Total assets under administration in the Prime Income Fund currently total $45 million, having increased by $3 million from the $42 million level at end-March 2013.
And, compared to 2012 year-end levels of $35 million, the Prime Income Fund’s assets under administration are up 28.6 per cent or around $10 million to end-September.
“That’s a lot of money going into fixed income without having anything to buy,” Mr Euteneuer reiterated, “and that’s without counting the coupon from the underlying assets.
“What do we do with all the cash in the market when there’s nothing to buy? I could think of worse problems.”
Elsewhere, Mr Euteneuer told Tribune Business that the Secured Balanced Fund was “generating a lot of interest and getting regular subscriptions”.
This, he added, had boosted the fund’s assets under management by 45.5 per cent in the first nine months of 2013, compared to year-end 2012 levels, taking the figure from $16.5 million to $24 million.
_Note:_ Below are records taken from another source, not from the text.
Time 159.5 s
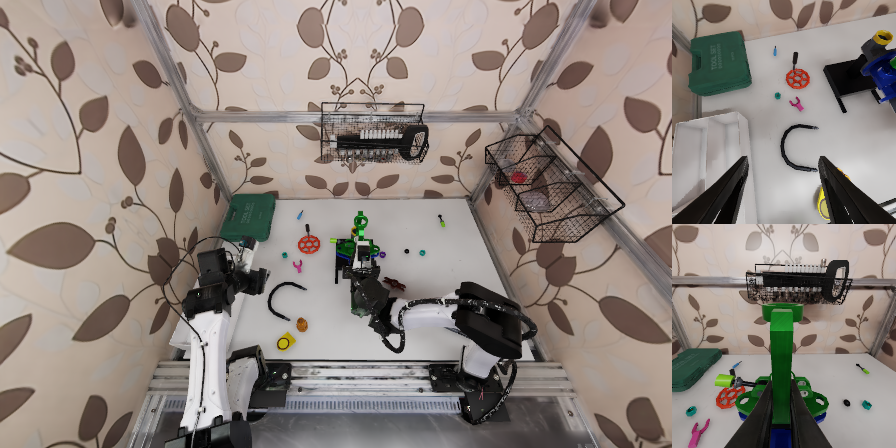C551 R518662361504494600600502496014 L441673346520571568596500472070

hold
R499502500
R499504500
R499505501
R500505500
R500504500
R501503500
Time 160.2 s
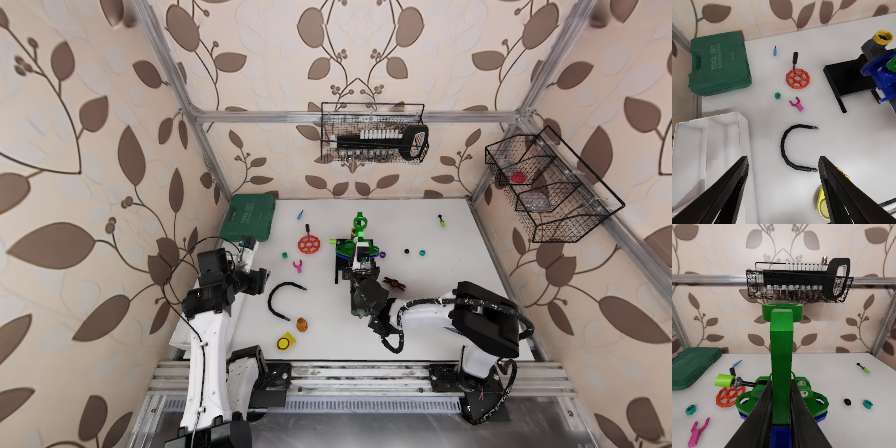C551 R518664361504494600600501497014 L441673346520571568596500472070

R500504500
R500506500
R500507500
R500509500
As for the Targeted Equity Fund, this had “benefited tremendously from the uptick” in the Bahamian equities market. Its assets under management stood at $12 million at end-September 2013, compared to $9.73 million at the 2012 year-end.
“I’m sure we’re not the only ones in the market happy the market has come back to some form of profitability,” Mr Euteneuer said. “I’m sure the other broker/dealers are happy as well.”